How to think critically about Moon-size claims

When you see a headline claiming the Moon is growing, or a photo making it look enormous, run through a quick mental checklist before accepting it at face value.

1. Ask what timescale the claim is about. Changes that happen over hundreds of millions of years are real but irrelevant to what you see tonight.
2. Distinguish apparent size from physical size. Angular diameter in the sky and actual radius in kilometers are different quantities.
3. Check whether 'distance' is doing the work. A closer Moon looks bigger; that is geometry, not growth.
4. Consider the source's precision. NASA's Lunar Laser Ranging data gives recession to within fractions of a millimeter per year. Social media posts rarely do.
5. Look for a mechanism. What would be adding mass or volume to the Moon? If no clear answer exists, the claim is almost certainly about appearance, not reality.
6. Verify the timescale of geological claims. Statements about the Moon shrinking by 50 meters apply to hundreds of millions of years, not to recent decades.
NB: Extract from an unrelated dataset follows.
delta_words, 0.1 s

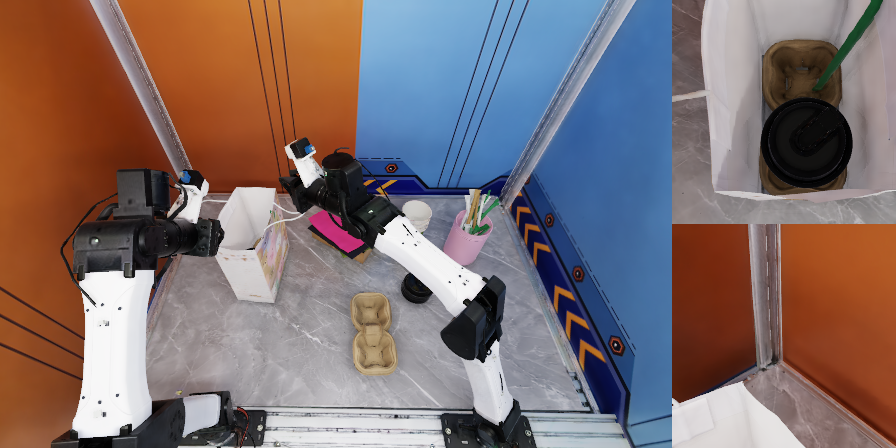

NASA's LLR data and USGS geological analyses are the most reliable primary sources for questions about the Moon's physical evolution. For phase and apparent-size questions, planetarium software like Stellarium lets you simulate the Moon's angular diameter at any date, so you can see for yourself how much it changes across an orbit without needing to take anyone's word for it.

The Moon is a useful reminder that 'growing' is not a single thing. On this site we focus a lot on how organisms grow through cell division and how crystals grow by accretion, and in both cases there is a mechanism, a feedstock, and energy driving the process. The Moon had all three during its formation. It doesn't today, which is exactly why it isn't growing. What you see changing in the sky each night is nothing more than light and distance doing what geometry dictates. The Sun, like the Moon, does not grow noticeably from year to year in any human-observable way.